Patient-centered Use and Clinical Encounter Integration

Beyond offering basic engagement and usability features that apply to every electronic tool these days, the best patient portals also support patient-centered outcomes and integrate with clinical encounters. Getting to that level of patient portal use will likely be an evolving process among physicians, patients and IT, not an immediate product of portal implementation.

Now 10 years into patient portal use and integration, four Kaiser Permanente physicians shared their experiences and lessons learned in a Health Affairs Blog post. Compellingly, the doctors credit their patient portal for specific, measurable benefits and illuminating data:

  1. Secure email improves outcomes and care. Use of secure physician-patient email communication is associated with a 2 to 6.5 percent improvement in Healthcare Improvement Data Information Set (HEDIS) health measures like glycemic, blood pressure and cholesterol screening and control.
  2. Patient portal use correlates with loyalty. At Kaiser, patients that use the portal are 2.6 percent more likely to remain a member of the health system than non-users. Pulling in the crucial quality component, it also helps that 85 percent of patients give email communications an 8 or 9 on a nine-point scale.
  3. Face-to-face visits decline with patient portal use. Does use of the patient portal increase or decrease face-to-face encounters? The jury is out, as illustrated by four contradicting studies the authors cite. Still, Kaiser has seen in-person visits decrease, which correlates with a slight uptick in portal use.
  4. Portal use falls along predictable lines, mostly. The prediction, naturally, was that younger patients would use the portal more frequently. In fact, the 60-69 age group has shown the highest rate of patient portal registration and use. In terms of race and ethnicity, however, white patients more frequently use the portal than do Americans of Asian, Latino or African descent.

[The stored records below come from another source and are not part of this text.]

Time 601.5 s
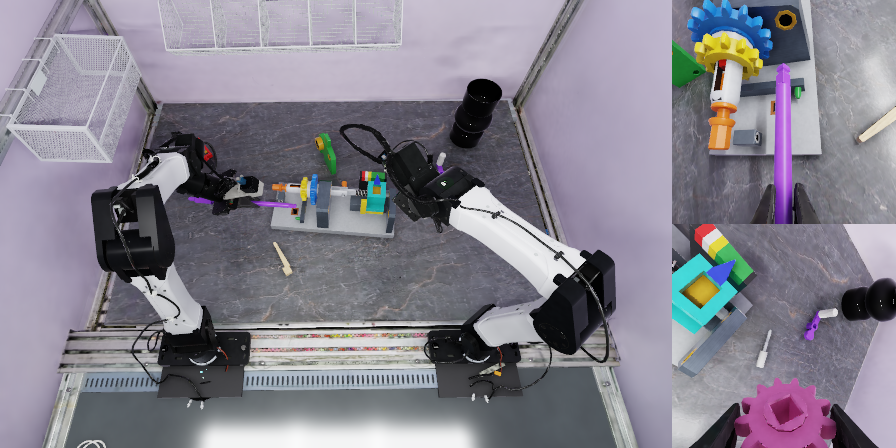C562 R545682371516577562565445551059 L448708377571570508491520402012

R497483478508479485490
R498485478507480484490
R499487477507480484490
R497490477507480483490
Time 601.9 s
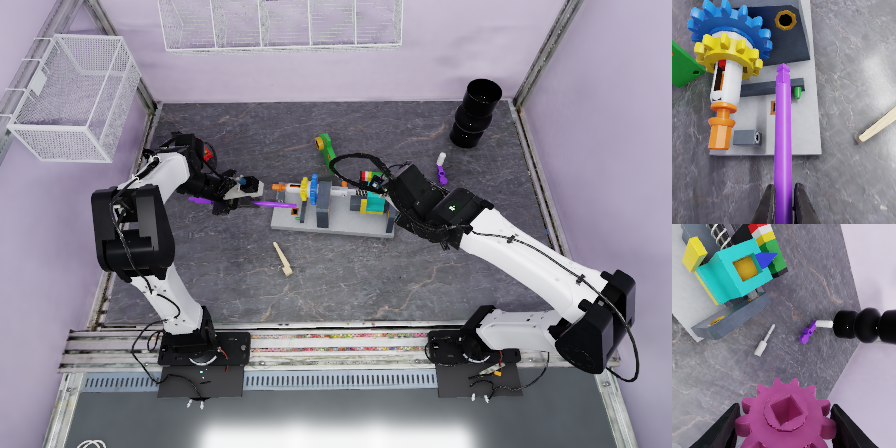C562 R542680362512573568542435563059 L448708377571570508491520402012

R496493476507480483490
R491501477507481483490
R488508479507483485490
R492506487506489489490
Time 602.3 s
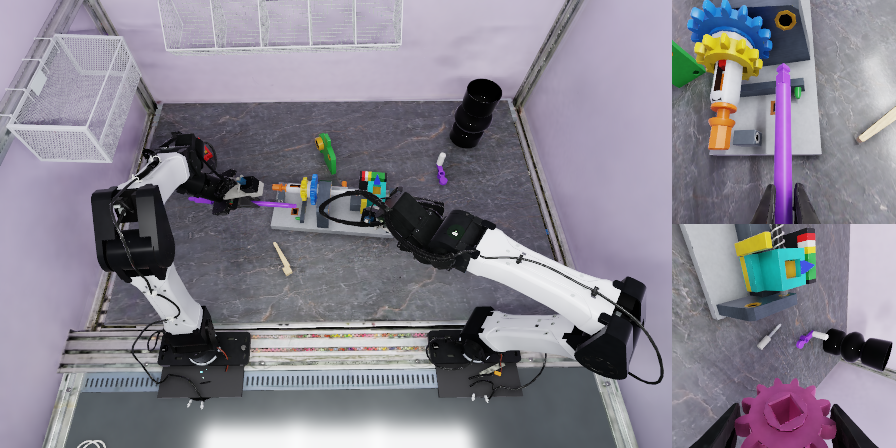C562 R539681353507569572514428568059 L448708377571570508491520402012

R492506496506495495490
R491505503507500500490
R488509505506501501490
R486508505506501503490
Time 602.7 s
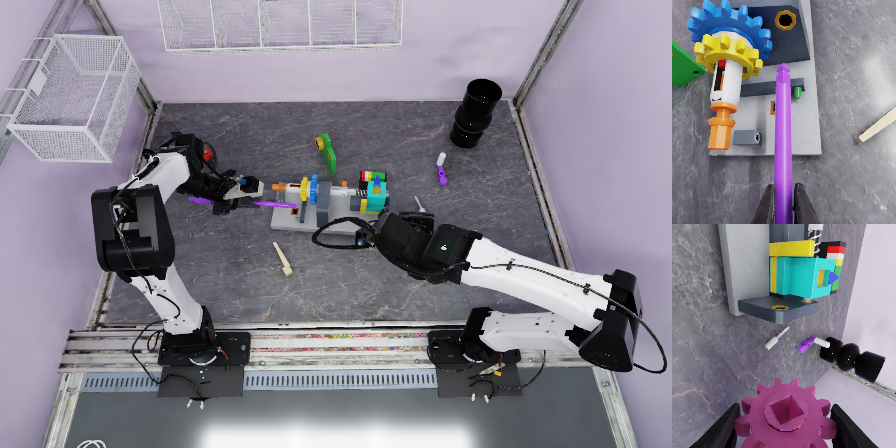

Hopefully, the experience of forward-thinking providers will clarify what functions to look for in selecting and managing a patient portal. But the lessons offered by organizations like Kaiser and Capterra can’t simplify what are probably the two most challenging parts of patient portal implementation—overcoming physicians’ frustrations with answering emails on top of their clinical workload and convincing patients to regularly use the tool.

So let’s face the challenges and take them one at a time. Let’s embrace the idea that a more direct, responsive online relationship between patient and provider holds strong positives for both. Through robust portals, patients can more efficiently support their own healthcare and feel more in control. As patients experience more benefit, their providers will too. Engagement of both groups will evolve into time savings (and cost savings for providers), fewer visits, stronger patient-provider relationships, and improved outcomes. We’re only seeing the first ripples of this evolution now, but early signs suggest a significant wave is approaching.

D’Arcy Gue is Director of Industry Relations for Medsphere Systems Corporation.